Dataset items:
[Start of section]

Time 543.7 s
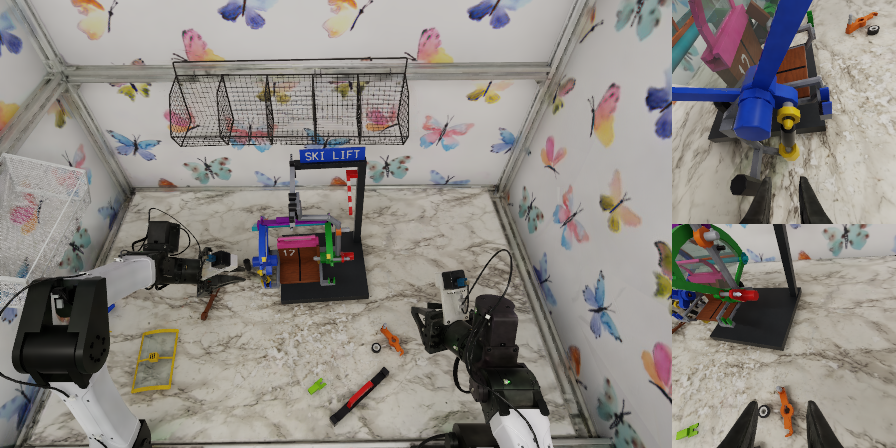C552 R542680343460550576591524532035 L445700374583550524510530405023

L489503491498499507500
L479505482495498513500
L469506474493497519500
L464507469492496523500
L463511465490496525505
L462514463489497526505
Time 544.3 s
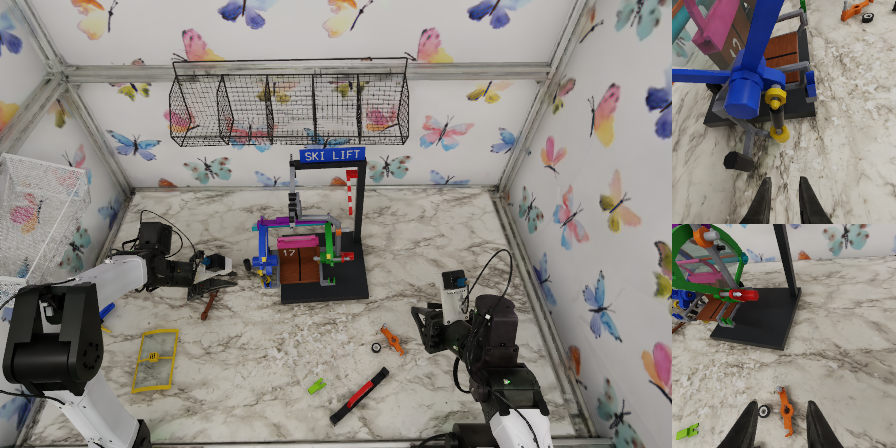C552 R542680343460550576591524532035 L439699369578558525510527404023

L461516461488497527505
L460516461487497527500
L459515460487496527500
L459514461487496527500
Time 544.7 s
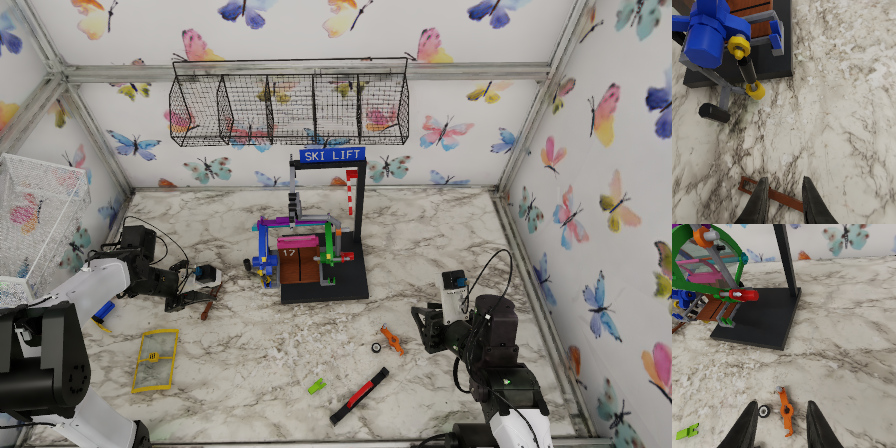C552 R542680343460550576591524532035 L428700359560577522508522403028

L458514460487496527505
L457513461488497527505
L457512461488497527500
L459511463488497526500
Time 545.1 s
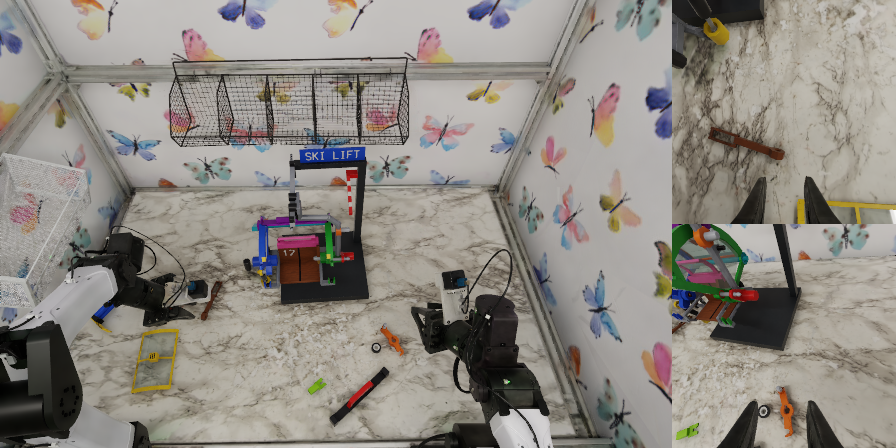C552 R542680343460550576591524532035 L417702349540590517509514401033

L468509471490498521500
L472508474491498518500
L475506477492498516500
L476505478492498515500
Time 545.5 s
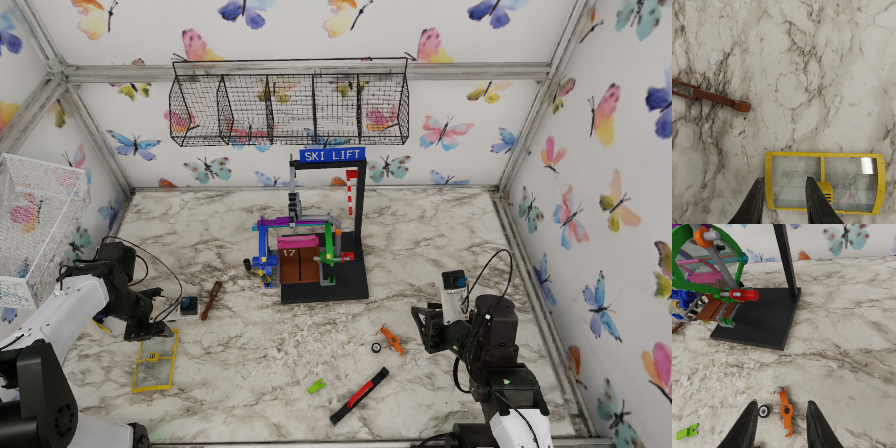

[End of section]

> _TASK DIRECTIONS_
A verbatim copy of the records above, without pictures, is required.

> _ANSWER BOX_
Time 543.7 s
C552 R542680343460550576591524532035 L445700374583550524510530405023

L489503491498499507500
L479505482495498513500
L469506474493497519500
L464507469492496523500
L463511465490496525505
L462514463489497526505
Time 544.3 s
C552 R542680343460550576591524532035 L439699369578558525510527404023

L461516461488497527505
L460516461487497527500
L459515460487496527500
L459514461487496527500
Time 544.7 s
C552 R542680343460550576591524532035 L428700359560577522508522403028

L458514460487496527505
L457513461488497527505
L457512461488497527500
L459511463488497526500
Time 545.1 s
C552 R542680343460550576591524532035 L417702349540590517509514401033

L468509471490498521500
L472508474491498518500
L475506477492498516500
L476505478492498515500
Time 545.5 s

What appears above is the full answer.